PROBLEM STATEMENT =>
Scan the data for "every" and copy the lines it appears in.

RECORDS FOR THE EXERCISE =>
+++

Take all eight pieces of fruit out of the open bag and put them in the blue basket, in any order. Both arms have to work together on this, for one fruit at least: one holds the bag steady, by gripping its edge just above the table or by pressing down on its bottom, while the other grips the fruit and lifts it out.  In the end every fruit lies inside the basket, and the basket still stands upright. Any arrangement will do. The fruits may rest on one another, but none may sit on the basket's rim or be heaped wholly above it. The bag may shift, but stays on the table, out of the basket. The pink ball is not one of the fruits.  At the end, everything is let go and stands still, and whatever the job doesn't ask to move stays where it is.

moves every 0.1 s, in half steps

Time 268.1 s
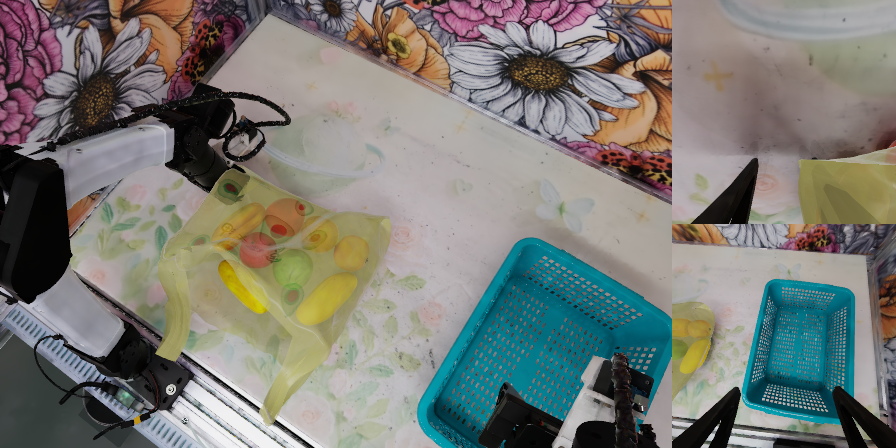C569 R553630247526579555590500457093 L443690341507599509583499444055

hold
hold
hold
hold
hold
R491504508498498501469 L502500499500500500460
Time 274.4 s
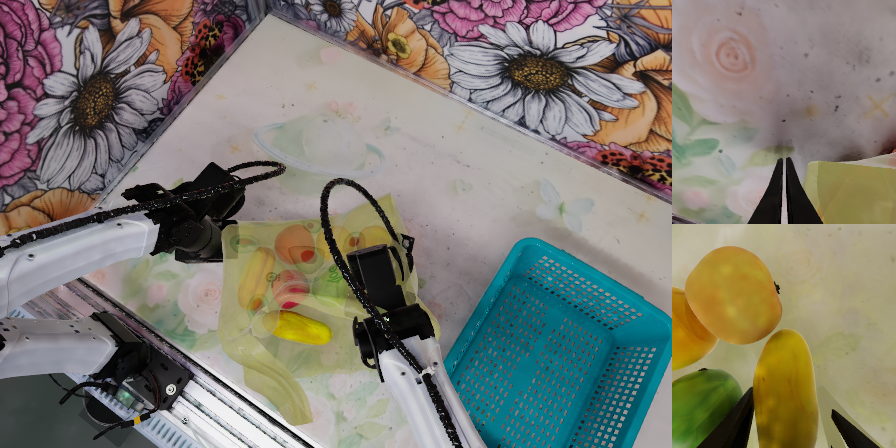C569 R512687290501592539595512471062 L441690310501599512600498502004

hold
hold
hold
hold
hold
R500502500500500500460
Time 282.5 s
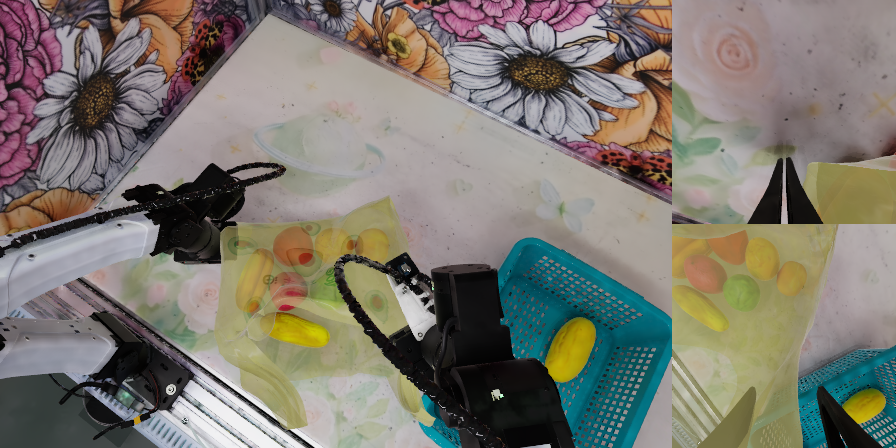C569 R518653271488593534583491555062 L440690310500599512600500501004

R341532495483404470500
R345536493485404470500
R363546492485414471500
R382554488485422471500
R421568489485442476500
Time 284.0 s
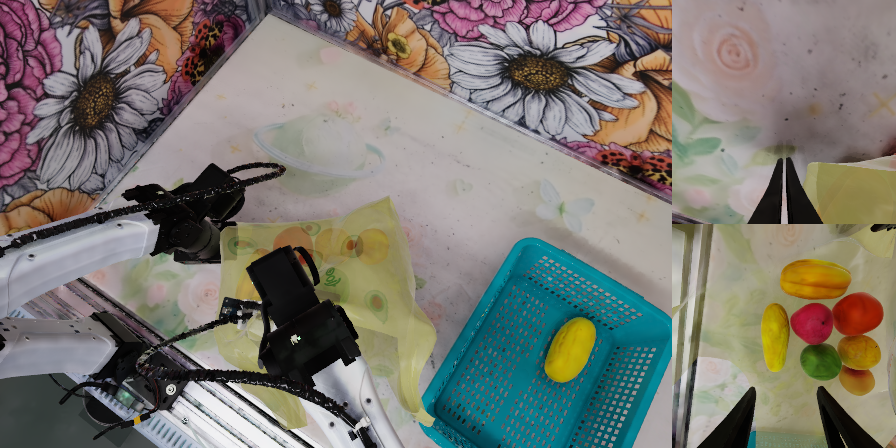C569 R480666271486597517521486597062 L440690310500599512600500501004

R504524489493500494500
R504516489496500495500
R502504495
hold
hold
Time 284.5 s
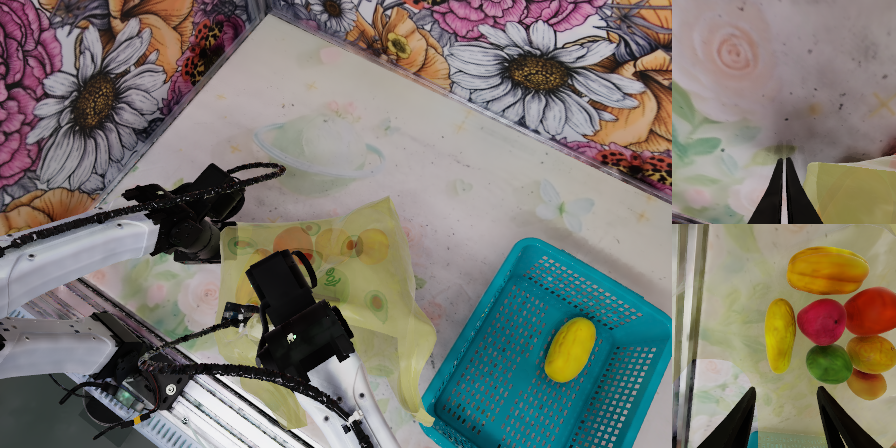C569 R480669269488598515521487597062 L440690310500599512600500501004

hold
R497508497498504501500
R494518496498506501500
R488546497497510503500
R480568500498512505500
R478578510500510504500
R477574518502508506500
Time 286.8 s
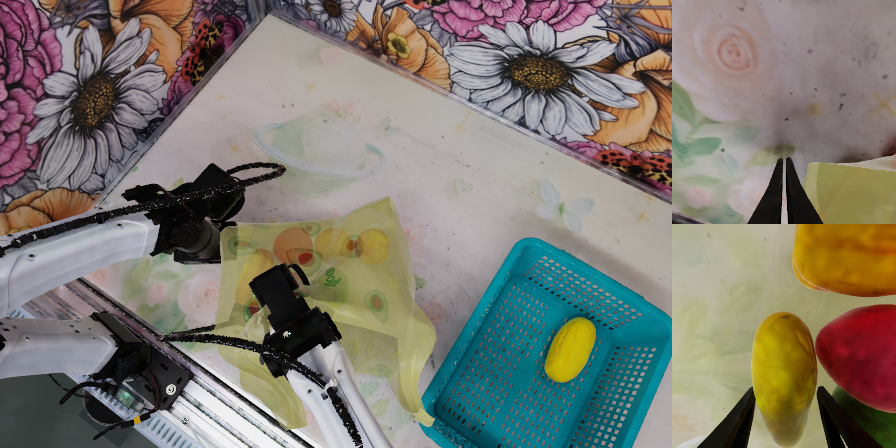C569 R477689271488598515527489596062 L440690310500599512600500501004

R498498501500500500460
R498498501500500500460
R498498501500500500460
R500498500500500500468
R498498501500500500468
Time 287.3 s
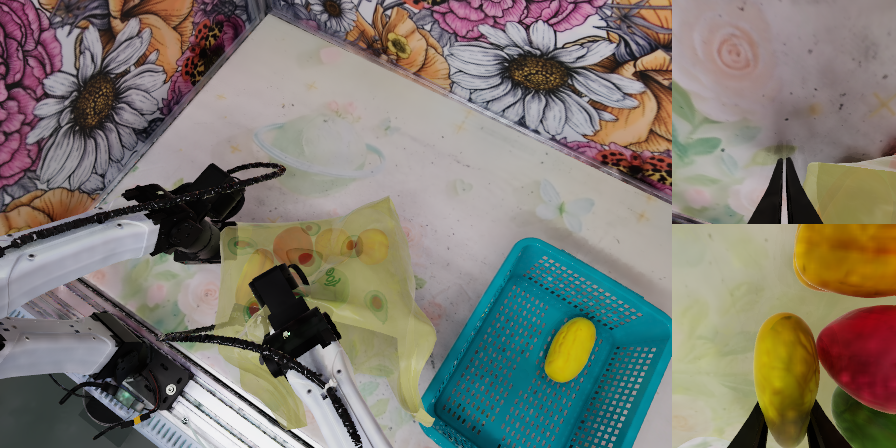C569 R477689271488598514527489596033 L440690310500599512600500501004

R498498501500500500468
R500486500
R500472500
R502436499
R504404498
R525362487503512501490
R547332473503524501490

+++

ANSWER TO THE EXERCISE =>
Take all eight pieces of fruit out of the open bag and put them in the blue basket, in any order. Both arms have to work together on this, for one fruit at least: one holds the bag steady, by gripping its edge just above the table or by pressing down on its bottom, while the other grips the fruit and lifts it out.  In the end every fruit lies inside the basket, and the basket still stands upright. Any arrangement will do. The fruits may rest on one another, but none may sit on the basket's rim or be heaped wholly above it. The bag may shift, but stays on the table, out of the basket. The pink ball is not one of the fruits.  At the end, everything is let go and stands still, and whatever the job doesn't ask to move stays where it is.
moves every 0.1 s, in half steps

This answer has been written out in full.